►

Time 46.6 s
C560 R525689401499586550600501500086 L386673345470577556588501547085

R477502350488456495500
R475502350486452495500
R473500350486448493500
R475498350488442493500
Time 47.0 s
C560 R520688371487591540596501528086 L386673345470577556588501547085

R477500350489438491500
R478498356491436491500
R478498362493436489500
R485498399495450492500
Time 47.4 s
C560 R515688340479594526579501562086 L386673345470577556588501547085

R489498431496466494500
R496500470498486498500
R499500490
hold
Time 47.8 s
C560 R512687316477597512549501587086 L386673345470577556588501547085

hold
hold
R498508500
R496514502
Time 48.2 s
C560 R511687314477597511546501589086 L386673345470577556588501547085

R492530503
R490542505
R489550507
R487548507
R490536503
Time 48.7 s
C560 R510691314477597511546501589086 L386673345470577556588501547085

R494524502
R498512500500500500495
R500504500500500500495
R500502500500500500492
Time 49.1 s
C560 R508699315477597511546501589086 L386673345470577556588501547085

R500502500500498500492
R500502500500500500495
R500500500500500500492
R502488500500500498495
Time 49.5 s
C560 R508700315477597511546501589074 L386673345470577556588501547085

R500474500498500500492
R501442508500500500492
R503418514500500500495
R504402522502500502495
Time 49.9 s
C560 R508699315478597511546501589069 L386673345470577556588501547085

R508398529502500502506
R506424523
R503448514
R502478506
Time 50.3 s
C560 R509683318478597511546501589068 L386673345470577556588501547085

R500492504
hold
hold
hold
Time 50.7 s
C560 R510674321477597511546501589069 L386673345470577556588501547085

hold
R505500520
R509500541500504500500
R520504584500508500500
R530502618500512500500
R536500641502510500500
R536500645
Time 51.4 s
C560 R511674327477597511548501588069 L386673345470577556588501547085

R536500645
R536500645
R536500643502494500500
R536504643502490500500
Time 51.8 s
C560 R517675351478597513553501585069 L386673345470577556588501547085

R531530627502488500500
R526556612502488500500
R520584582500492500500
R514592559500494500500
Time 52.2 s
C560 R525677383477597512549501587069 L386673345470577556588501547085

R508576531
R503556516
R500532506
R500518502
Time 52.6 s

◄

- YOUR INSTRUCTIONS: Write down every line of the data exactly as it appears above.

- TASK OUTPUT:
Time 46.6 s
C560 R525689401499586550600501500086 L386673345470577556588501547085

R477502350488456495500
R475502350486452495500
R473500350486448493500
R475498350488442493500
Time 47.0 s
C560 R520688371487591540596501528086 L386673345470577556588501547085

R477500350489438491500
R478498356491436491500
R478498362493436489500
R485498399495450492500
Time 47.4 s
C560 R515688340479594526579501562086 L386673345470577556588501547085

R489498431496466494500
R496500470498486498500
R499500490
hold
Time 47.8 s
C560 R512687316477597512549501587086 L386673345470577556588501547085

hold
hold
R498508500
R496514502
Time 48.2 s
C560 R511687314477597511546501589086 L386673345470577556588501547085

R492530503
R490542505
R489550507
R487548507
R490536503
Time 48.7 s
C560 R510691314477597511546501589086 L386673345470577556588501547085

R494524502
R498512500500500500495
R500504500500500500495
R500502500500500500492
Time 49.1 s
C560 R508699315477597511546501589086 L386673345470577556588501547085

R500502500500498500492
R500502500500500500495
R500500500500500500492
R502488500500500498495
Time 49.5 s
C560 R508700315477597511546501589074 L386673345470577556588501547085

R500474500498500500492
R501442508500500500492
R503418514500500500495
R504402522502500502495
Time 49.9 s
C560 R508699315478597511546501589069 L386673345470577556588501547085

R508398529502500502506
R506424523
R503448514
R502478506
Time 50.3 s
C560 R509683318478597511546501589068 L386673345470577556588501547085

R500492504
hold
hold
hold
Time 50.7 s
C560 R510674321477597511546501589069 L386673345470577556588501547085

hold
R505500520
R509500541500504500500
R520504584500508500500
R530502618500512500500
R536500641502510500500
R536500645
Time 51.4 s
C560 R511674327477597511548501588069 L386673345470577556588501547085

R536500645
R536500645
R536500643502494500500
R536504643502490500500
Time 51.8 s
C560 R517675351478597513553501585069 L386673345470577556588501547085

R531530627502488500500
R526556612502488500500
R520584582500492500500
R514592559500494500500
Time 52.2 s
C560 R525677383477597512549501587069 L386673345470577556588501547085

R508576531
R503556516
R500532506
R500518502
Time 52.6 s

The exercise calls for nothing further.